This week was a lot less productive than I’d hoped, even factoring in Monday being a holiday and most of Tuesday’s schedule getting canceled out by snow and sub-freezing temperatures. I’m going to be paying for that this week.
1/20/2014: All of the Potential Problems with 4K TV, Yahoo Tech
This was set to be last week’s column until the net-neutrality ruling upended my schedule. Considering that nobody’s rushing out to buy UHD sets before the Super Bowl, I don’t think the delay hurt this post too much.
1/25/2014: January 25, 2014 — Adam Engst and Rob Pegoraro, Tech Night Owl
I returned to Gene Steinberg’s podcast to talk about my new role at Yahoo Tech, net neutrality, the Mac’s 30th birthday and more.

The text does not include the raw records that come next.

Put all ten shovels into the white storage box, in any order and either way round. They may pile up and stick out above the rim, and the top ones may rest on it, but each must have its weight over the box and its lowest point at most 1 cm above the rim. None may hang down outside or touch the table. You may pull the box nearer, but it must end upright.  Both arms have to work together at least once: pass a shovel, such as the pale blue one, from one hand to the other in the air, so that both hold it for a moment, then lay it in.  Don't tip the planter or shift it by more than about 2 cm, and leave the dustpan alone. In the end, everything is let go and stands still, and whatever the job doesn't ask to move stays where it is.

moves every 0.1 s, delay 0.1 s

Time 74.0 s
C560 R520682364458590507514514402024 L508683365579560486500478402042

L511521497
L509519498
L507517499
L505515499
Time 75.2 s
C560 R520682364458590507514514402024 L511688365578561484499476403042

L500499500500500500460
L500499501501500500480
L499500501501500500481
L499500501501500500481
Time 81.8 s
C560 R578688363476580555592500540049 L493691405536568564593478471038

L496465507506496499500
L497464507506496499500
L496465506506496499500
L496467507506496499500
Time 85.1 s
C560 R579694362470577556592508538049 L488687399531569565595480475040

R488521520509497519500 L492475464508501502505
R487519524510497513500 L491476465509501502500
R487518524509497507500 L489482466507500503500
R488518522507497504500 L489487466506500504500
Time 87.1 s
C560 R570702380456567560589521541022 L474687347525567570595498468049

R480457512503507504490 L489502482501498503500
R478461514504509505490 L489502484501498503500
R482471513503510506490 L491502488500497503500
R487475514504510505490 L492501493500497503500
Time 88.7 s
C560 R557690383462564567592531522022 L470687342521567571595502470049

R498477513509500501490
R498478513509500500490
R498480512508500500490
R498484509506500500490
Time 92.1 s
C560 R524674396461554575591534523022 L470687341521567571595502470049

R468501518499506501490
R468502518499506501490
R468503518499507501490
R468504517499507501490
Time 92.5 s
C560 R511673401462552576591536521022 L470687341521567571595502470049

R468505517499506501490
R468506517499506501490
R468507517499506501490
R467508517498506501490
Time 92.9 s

1/26/2014: Tip: Serial number can’t recover stolen smartphone, USA Today
Barely a year has elapsed since I’d last covered find-my-phone apps in my USAT column, but two major changes have come around since that piece: Google offering its own, free phone-finder app for Android, and increased attention to the lack of a persistent kill-switch feature for smartphones beyond iOS 7’s capability and Absolute Software’s aftermarket Lojack app for some Samsung Android devices. Besides, the reader asked for help nicely.
On Sulia, I noted my old Washington Post colleague Ezra Klein’s departure from the paper, voiced some anger about a Kafkaesque overreaction by law enforcement and the MPAA to somebody wearing Google Glass to a movie, griped about bad USB-port placement and the stubborn survival of obsolete music formats in cars shown off at the Washington Auto Show (yes, you’ve read those two rants before), and reported about my experience using Absolute’s software to wipe and lock a Galaxy Note 3.